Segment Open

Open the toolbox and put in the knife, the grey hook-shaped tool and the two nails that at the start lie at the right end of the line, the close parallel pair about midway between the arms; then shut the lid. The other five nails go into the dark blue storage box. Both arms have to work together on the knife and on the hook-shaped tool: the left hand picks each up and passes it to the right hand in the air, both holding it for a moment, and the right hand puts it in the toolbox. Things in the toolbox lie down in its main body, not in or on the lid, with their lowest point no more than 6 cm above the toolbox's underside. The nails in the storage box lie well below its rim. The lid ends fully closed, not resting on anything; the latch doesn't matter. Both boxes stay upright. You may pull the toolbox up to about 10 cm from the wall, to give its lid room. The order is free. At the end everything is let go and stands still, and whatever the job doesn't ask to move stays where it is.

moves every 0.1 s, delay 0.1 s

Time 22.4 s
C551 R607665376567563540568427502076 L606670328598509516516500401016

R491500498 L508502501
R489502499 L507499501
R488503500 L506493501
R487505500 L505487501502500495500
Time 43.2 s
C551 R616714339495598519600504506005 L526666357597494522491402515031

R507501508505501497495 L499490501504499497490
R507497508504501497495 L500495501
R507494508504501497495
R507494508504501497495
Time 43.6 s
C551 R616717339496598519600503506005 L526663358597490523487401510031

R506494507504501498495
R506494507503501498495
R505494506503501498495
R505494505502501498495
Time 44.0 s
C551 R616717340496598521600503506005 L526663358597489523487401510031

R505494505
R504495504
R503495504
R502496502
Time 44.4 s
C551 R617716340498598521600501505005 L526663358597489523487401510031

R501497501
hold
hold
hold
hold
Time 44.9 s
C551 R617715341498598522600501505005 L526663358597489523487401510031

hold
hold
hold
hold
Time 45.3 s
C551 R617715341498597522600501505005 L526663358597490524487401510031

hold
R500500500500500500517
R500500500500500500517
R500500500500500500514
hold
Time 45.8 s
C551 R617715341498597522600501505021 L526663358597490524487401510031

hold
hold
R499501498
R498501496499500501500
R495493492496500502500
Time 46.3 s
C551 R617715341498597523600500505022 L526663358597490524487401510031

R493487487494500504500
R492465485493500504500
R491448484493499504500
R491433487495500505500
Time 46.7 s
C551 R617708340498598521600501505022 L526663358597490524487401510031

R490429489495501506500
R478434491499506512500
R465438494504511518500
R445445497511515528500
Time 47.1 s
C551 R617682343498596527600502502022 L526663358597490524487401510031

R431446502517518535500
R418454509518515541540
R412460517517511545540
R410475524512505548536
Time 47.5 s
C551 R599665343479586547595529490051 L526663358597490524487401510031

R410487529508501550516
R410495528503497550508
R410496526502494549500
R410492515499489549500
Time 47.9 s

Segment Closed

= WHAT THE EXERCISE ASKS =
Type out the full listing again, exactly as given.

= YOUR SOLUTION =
Open the toolbox and put in the knife, the grey hook-shaped tool and the two nails that at the start lie at the right end of the line, the close parallel pair about midway between the arms; then shut the lid. The other five nails go into the dark blue storage box. Both arms have to work together on the knife and on the hook-shaped tool: the left hand picks each up and passes it to the right hand in the air, both holding it for a moment, and the right hand puts it in the toolbox. Things in the toolbox lie down in its main body, not in or on the lid, with their lowest point no more than 6 cm above the toolbox's underside. The nails in the storage box lie well below its rim. The lid ends fully closed, not resting on anything; the latch doesn't matter. Both boxes stay upright. You may pull the toolbox up to about 10 cm from the wall, to give its lid room. The order is free. At the end everything is let go and stands still, and whatever the job doesn't ask to move stays where it is.

moves every 0.1 s, delay 0.1 s

Time 22.4 s
C551 R607665376567563540568427502076 L606670328598509516516500401016

R491500498 L508502501
R489502499 L507499501
R488503500 L506493501
R487505500 L505487501502500495500
Time 43.2 s
C551 R616714339495598519600504506005 L526666357597494522491402515031

R507501508505501497495 L499490501504499497490
R507497508504501497495 L500495501
R507494508504501497495
R507494508504501497495
Time 43.6 s
C551 R616717339496598519600503506005 L526663358597490523487401510031

R506494507504501498495
R506494507503501498495
R505494506503501498495
R505494505502501498495
Time 44.0 s
C551 R616717340496598521600503506005 L526663358597489523487401510031

R505494505
R504495504
R503495504
R502496502
Time 44.4 s
C551 R617716340498598521600501505005 L526663358597489523487401510031

R501497501
hold
hold
hold
hold
Time 44.9 s
C551 R617715341498598522600501505005 L526663358597489523487401510031

hold
hold
hold
hold
Time 45.3 s
C551 R617715341498597522600501505005 L526663358597490524487401510031

hold
R500500500500500500517
R500500500500500500517
R500500500500500500514
hold
Time 45.8 s
C551 R617715341498597522600501505021 L526663358597490524487401510031

hold
hold
R499501498
R498501496499500501500
R495493492496500502500
Time 46.3 s
C551 R617715341498597523600500505022 L526663358597490524487401510031

R493487487494500504500
R492465485493500504500
R491448484493499504500
R491433487495500505500
Time 46.7 s
C551 R617708340498598521600501505022 L526663358597490524487401510031

R490429489495501506500
R478434491499506512500
R465438494504511518500
R445445497511515528500
Time 47.1 s
C551 R617682343498596527600502502022 L526663358597490524487401510031

R431446502517518535500
R418454509518515541540
R412460517517511545540
R410475524512505548536
Time 47.5 s
C551 R599665343479586547595529490051 L526663358597490524487401510031

R410487529508501550516
R410495528503497550508
R410496526502494549500
R410492515499489549500
Time 47.9 s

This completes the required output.